Снарядившись, как и обычно — флейта, книга, рисунок за пазуху, Ланс взял в правую руку тесак и вышел на палубу. Пяток крупных черноголовых чаек спорхнули с тела Вонга, которое никто не удосужился убрать, впрочем, как и убитого им матроса в алом кушаке. Птицы лакомились мозгами голлоанца, не трогая оставшиеся части тела. Но правильно… Кто же будет есть чёрный хлеб, пока на столе стоят пирожные?
Что же так тихо? Неужели, айа-багаанцы всё-таки нашли общий язык и построили плот? Первого из вчерашних пьяниц менестрель увидел на световом люке. Совершенно безжизненное тело, но никаких следов ран и даже капелек крови на одежде не видно. Подойдя ближе, Ланс убедился, что матрос мертвецки пьян. Что ж, этот сделал свой выбор. Он примет смерть в бессознательном состоянии, не испытав ужаса и отчаяния. Год назад… Да что там год, ещё месяц назад альт Грегор серьёзно задумался бы — не последовать ли его примеру. Но не сейчас. Сейчас стоит задача выжить.

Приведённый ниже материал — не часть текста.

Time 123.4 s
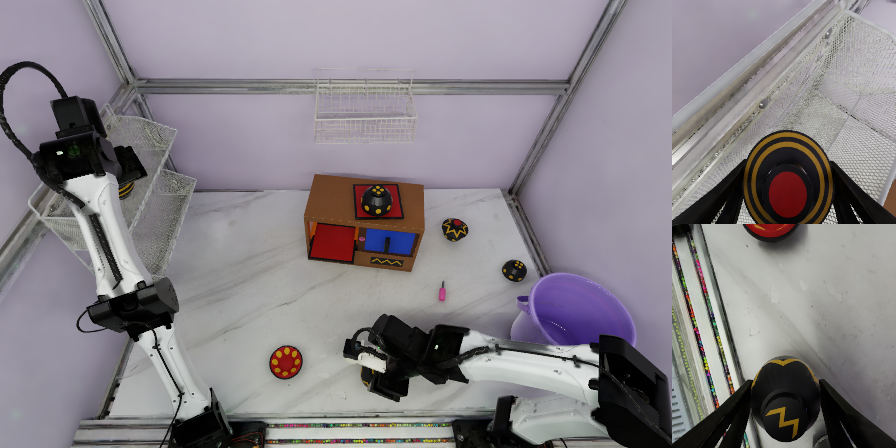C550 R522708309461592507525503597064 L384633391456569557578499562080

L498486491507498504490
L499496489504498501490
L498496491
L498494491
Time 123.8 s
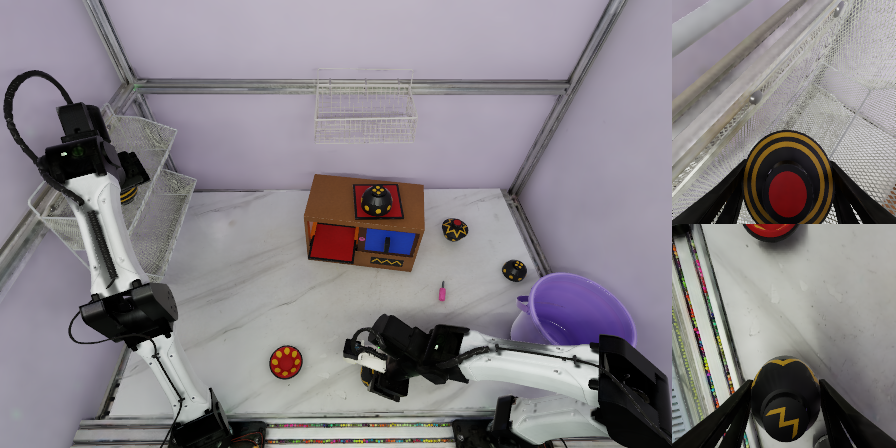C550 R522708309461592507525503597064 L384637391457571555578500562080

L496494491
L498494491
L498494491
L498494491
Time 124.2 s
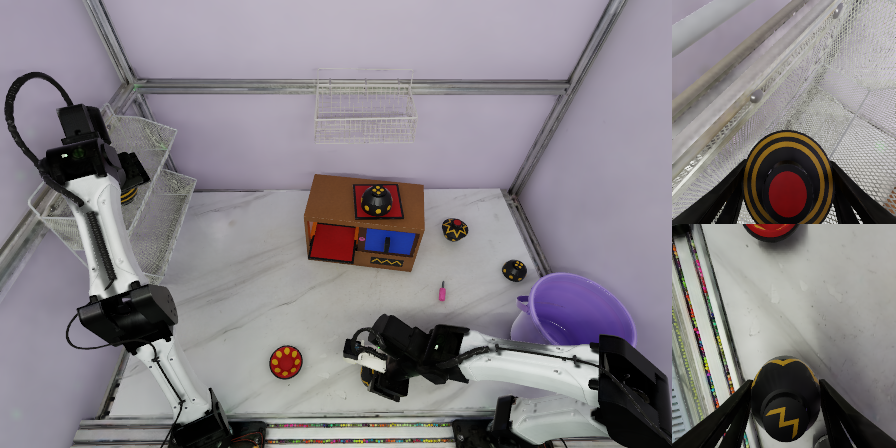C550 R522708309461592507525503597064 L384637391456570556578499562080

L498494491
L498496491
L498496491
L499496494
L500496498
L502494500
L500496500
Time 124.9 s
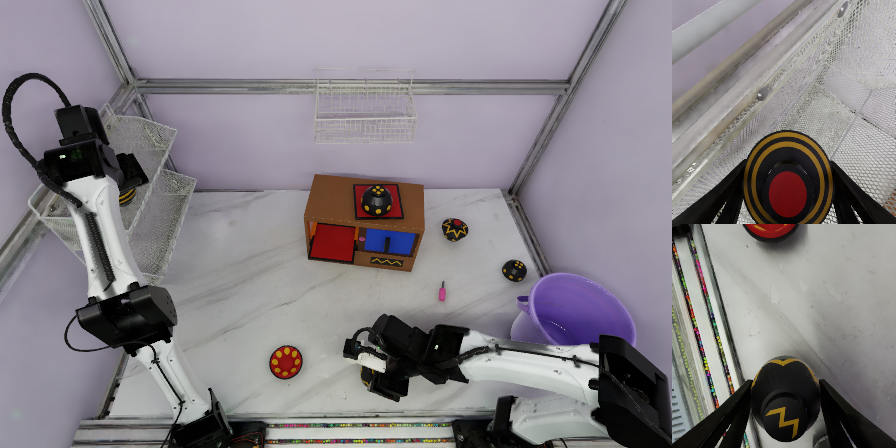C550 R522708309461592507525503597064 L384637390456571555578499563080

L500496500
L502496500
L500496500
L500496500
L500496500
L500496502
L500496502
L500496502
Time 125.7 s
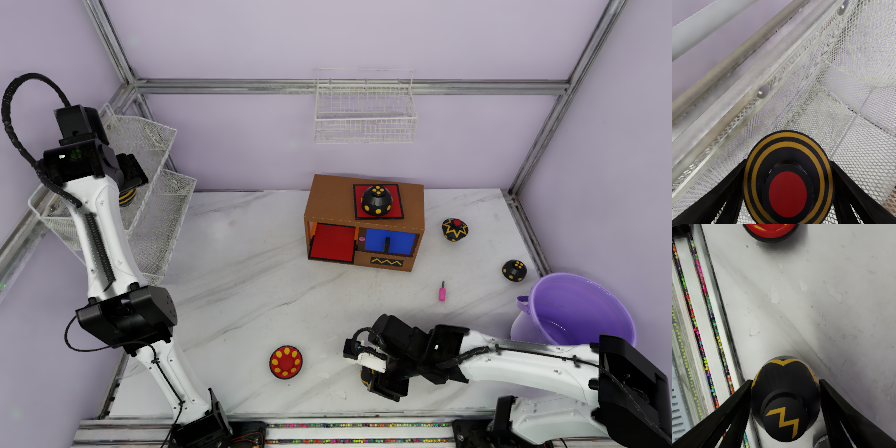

Он пошёл дальше. За бочками храпел ещё один матрос — с огромным «синяком» под глазом и засохшей на усах кровью. К убитым Махтуну и Эльшеру подходить не хотелось, но пришлось. Ланс не сумел отказать себе в желании завладеть зрительной трубкой. Кода ещё такая находка попадёт в руки? Уроженцыюжных островов натрез отказывались продавать их конкурентам. А ведьдля путешественника такая игрушка — на вес золота. Даже если жить ему осталось считанные стражи.
К счастью, морской ветер не давал роиться мухам, которые путешествовали бесплатно в трюме фелуки. Перегнувшись через релинг, Ланс поглядел направо, потом налево.
За кормой на криво-косо состряпанном плоте сидели те из айа-багаанцев, которые нашли в себе силы отказаться ночью от обильных возлияний. А может, те, которых хмель брал меньше, чем других. Альт Грегор, особо не приглядываясь, насчитал восемь голов, повязанных цветастыми платками. Плот отстал на полсотни брасе, но течение увлекало его точно так же, как и фелуку. Из-за большого расстояния, менестрель не сумел разглядеть, каким же образом удалось построить плот, но предполагал, что на его изготовление пошли обломки реев, доски, оторванные от фальшборта, крышки люков, ранее закрывавших вход в трюм. Стука молотков он ночью не слышал, следовательно, куски дерева просто связали верёвками. Теперь даже не обязательно ждать столкновения со скалами. Любая волна, чуть посильнее обычной или зыбь разрушат непрочный плотик. Интересно, водятся ли в этой части Западного океана акулы?
Впереди же, прямо по носу увлекаемой течением фелуки, возвышались серые громады островов Святого Игга. Базальтовые скалы покрытые налётом белесой соли и чаячьим помётом, ослабленные сырыми ветрами и неутомимыми волнами, бьющими раз за разом в их неприступную грудь. У подножья скал на морской глади выделялся водоворот. Признаться честно, Ланс представлял его совсем не так. Ему казалось, что он увидит дыру, сквозную рану на лете океана. Сотни брасе в глубину и столько же в ширину, сверкающие холодные стены, мчащиеся в стремительной круговерти. Прямой путь в Преисподнюю, откуда не вырвется ни один корабль. Да что там корабль! Кит или гигантский кракен, которым нипочём течения, канули бы в таком водовороте бесследно. Но ничего подобного, ничего, что оправдало бы ожидания. Неглубокая впадина, шириной где-то в сотню брасе. Она казалась бы неподвижной, но клочья желтоватой, как несвежее бельё, пены двигались по кругу, постепенно погружаясь. Края водоворота нежно лизали заострённые, словно клыки, скалы. Расплёскивались о них, разлетались брызгами.
Фелуку неотвратимо влекло к центру водоворота.
Ланс не обманывался. Пусть природное чудо выглядит и не так ужасно, как представлялось ему, но от этого оно становится не менее смертоносным. Пройдёт совсем немного времени и «Бархатную розу» ударит о скалы, а обломки затянет под воду. Если он не погибнет сразу, пришибленный куском шпангоута или остатками мачты, вывороченными из степса[1], то он захлебнётся, поскольку не сможет выплыть, преодолевая силу водоворота, а если его и выбросит где-то — так обычно бывает, уже безжизненное тело.